Set Books. I don't have my Latin paper - we did Livy XXI, I seem to remember [later: I do have my Latin paper - see below*] - so I've look at the Greek paper instead. One could read two half-portions or one full portion.The half portions that we chose were Antigone and Frogs (the others were Ion, 52 chapters of Thucydides and Plato's Laches), but we could have chosen a full portion of Odyssey books I-IV, or the whole of Herodotus VII.

On each  play we were required to translate two passages, one chorus and one speech, translate and  explain three short (3-line) passages 'with reference to their contexts and to any points of interest or difficulty which they contain', comment on two grammar points in other brief extracts, and write an essay from a choice of two. The Frogs choice was:
(a) What are the chief criticisms which Aristophanes makes of Euripides in this play?
(b) Discuss and illustrate Aristophanes' use of parody in this play.
This was a 3 hour paper.

The passages for verse composition have also disappeared, unfortunately.

Those who are teachers now will be able to decide whether present day papers are of a similar standard, and whether fewer demands in some aspects are balanced by more demands in other aspects.

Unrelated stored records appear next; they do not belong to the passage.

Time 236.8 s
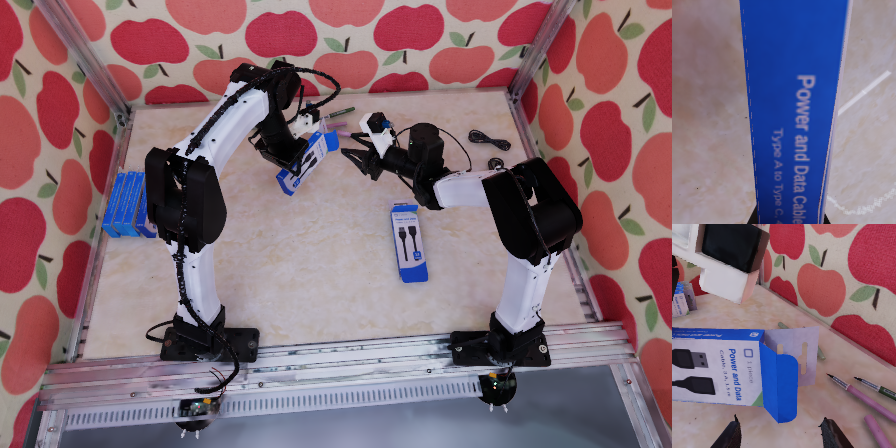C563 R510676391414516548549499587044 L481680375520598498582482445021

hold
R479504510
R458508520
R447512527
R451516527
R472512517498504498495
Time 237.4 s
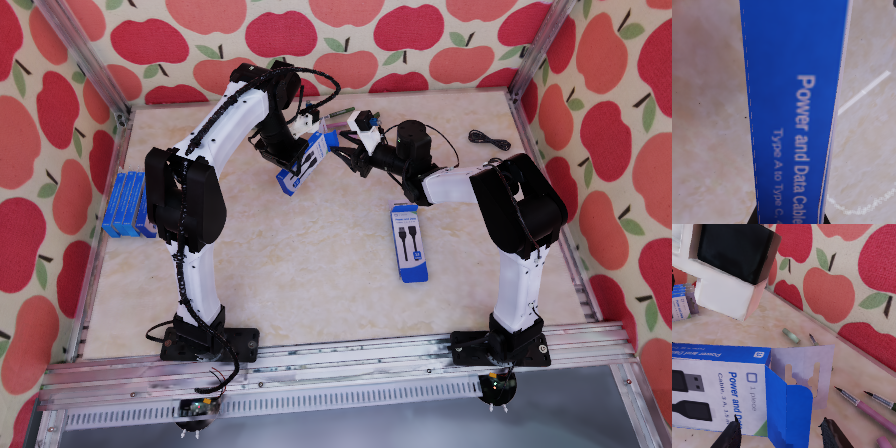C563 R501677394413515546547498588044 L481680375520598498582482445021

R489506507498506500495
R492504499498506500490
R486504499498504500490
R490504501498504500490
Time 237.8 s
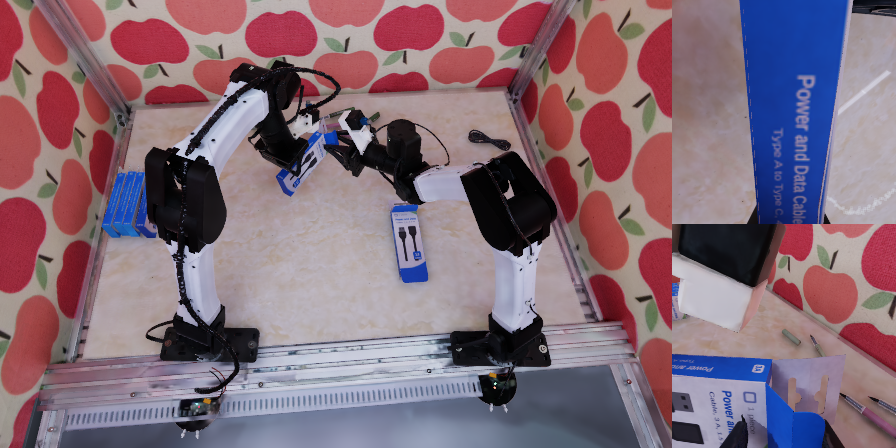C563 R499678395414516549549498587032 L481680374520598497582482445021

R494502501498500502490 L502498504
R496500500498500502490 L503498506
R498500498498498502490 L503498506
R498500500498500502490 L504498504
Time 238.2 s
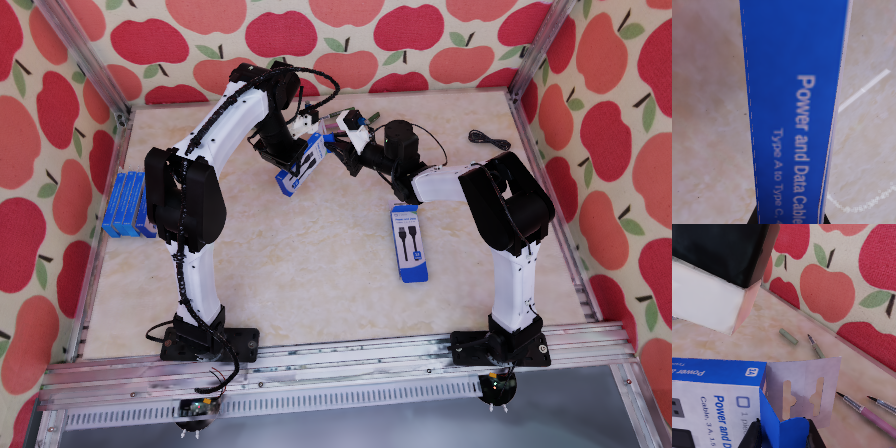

* Having found the errant Latin Set Books paper in another part of the file, I can reveal that we read Livy 21 chapters 1-47 (Hannibal crossing the Alps) and Georgics 1 and 2. Or Horace Odes 1. I know we read all three texts. But then we also read Annals XIV, which is another half-portion. Could it be that we read four half-portions so that we could have a choice in the exam? It seems excessive. But A levels were brand new at the time, and perhaps the strategy for taking them hadn't been worked out.